Elvira Presta, ex-CFO da Eletrobras e atual conselheira fiscal da Gerdau e da Embraer
Elvira Presta, ex-CFO da Eletrobras e atual conselheira fiscal da Gerdau e da Embraer

O famoso ditado que diz: ‘quem vê cara não vê coração’ parece fazer todo sentido para Elvira Cavalcanti Presta, a mulher por trás da privatização da Eletrobras. Durante os seis anos em que esteve na empresa, passando pelo cargo de conselheira independente até CFO, a executiva encontrou muitas amarras para conseguir concretizar aquela que ficou conhecida como uma das maiores desestatização do país.

“Foi uma experiência riquíssima, que transformou a minha carreira. Eu tinha construído uma carreira no setor privado, passei 25, 26 anos dentro dessas empresas, de diferentes de setores. Não foi um movimento, digamos, natural e planejado, mas a oportunidade surgiu e se você não aproveitar ela pode não voltar”, afirmou Elvira.

Para a executiva, a Eletrobras tinha uma série de assuntos que só ela possuía, como negociar a energia de Itaipu do lado brasileiro, usinas nucleares e empréstimos compulsórios, por exemplo. “Essas coisas eu precisava entender para saber como isso refletia nas demonstrações financeiras. Na época, a gente recebia muito feedback, até crítica, de que o balanço da Eletrobras era complicado demais, difícil de entender. Essa foi provavelmente uma das maiores complexidades que eu enfrentei”, conta.
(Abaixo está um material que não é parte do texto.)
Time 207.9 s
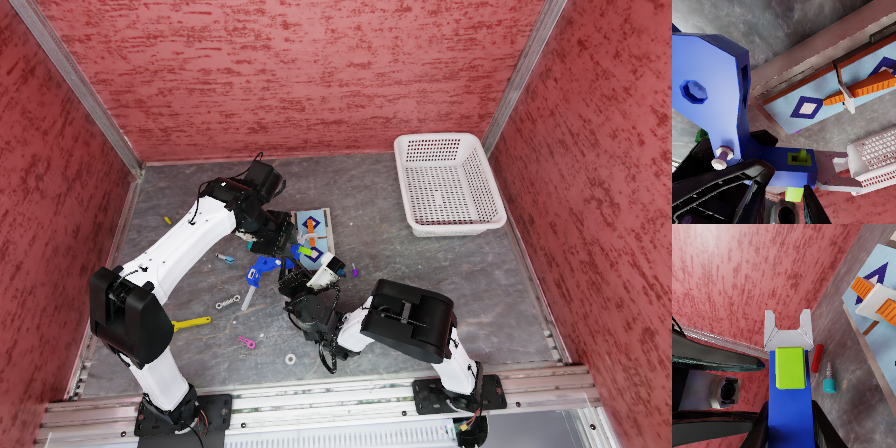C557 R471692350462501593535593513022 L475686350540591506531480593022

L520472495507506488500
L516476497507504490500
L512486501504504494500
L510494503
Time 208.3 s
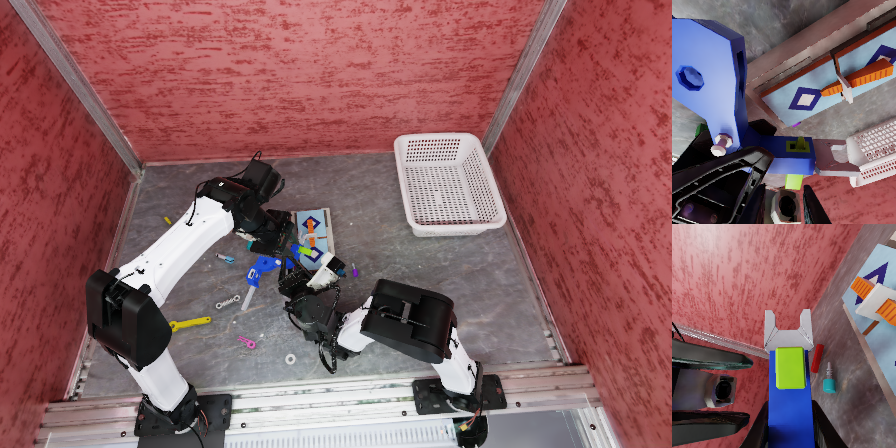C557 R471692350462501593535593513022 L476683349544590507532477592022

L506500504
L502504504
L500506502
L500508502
Além da Eletrobras, que foi um momento marcante na sua carreira, Elvira, que conversou por quase uma hora com a Capital Aberto, ainda relatou como vê o papel do CFO em meio a tanta tecnologia, o atual momento do mercado de capitais, além de suas funções em conselhos fiscais e de auditoria em empresas como Gerdau, Embraer e Copa Energia.

Eletrobras, “Foi um processo muito truculento, mas conseguimos entregar a privatização da Eletrobras”, Capital Aberto

O mercado de capitais passa por um momento de grande volatilidade. Como você tem visto?
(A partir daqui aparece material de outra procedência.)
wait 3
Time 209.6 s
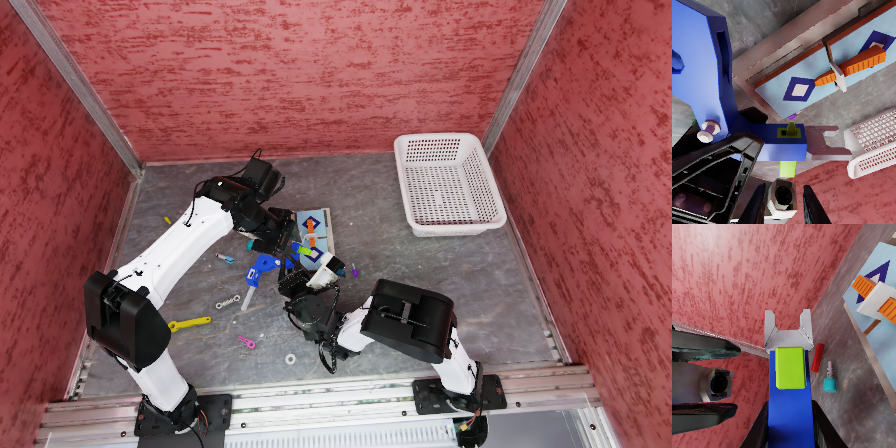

O mercado tem sofrido muito. Eu acho que tem tido muito resgate, principalmente dos fundos multimercados e de ações, já que as pessoas físicas se assustam e querem ir para investimentos em renda fixa. Eu acho que o mercado de capitais vive um momento curioso porque a gente sabe que o momento de investir é exatamente quando os preços estão depreciados. O pessoal tem medo de investir em renda variável. Mas, ao mesmo tempo, entra nesses jogos online, apostas esportivas, criptomoedas, que são arriscados. O investidor estrangeiro também está com aversão a risco. Então, se ele tem, nos Estados Unidos, uma taxa de juros elevada, por que ele vai correr risco em país emergente? Tem a questão do déficit fiscal muito alto e um governo resistente para cortar despesas. Esse desequilíbrio afasta o investidor estrangeiro.

Eletrobras, “Foi um processo muito truculento, mas conseguimos entregar a privatização da Eletrobras”, Capital Aberto

Como você está vendo o papel do CFO na atual conjuntura?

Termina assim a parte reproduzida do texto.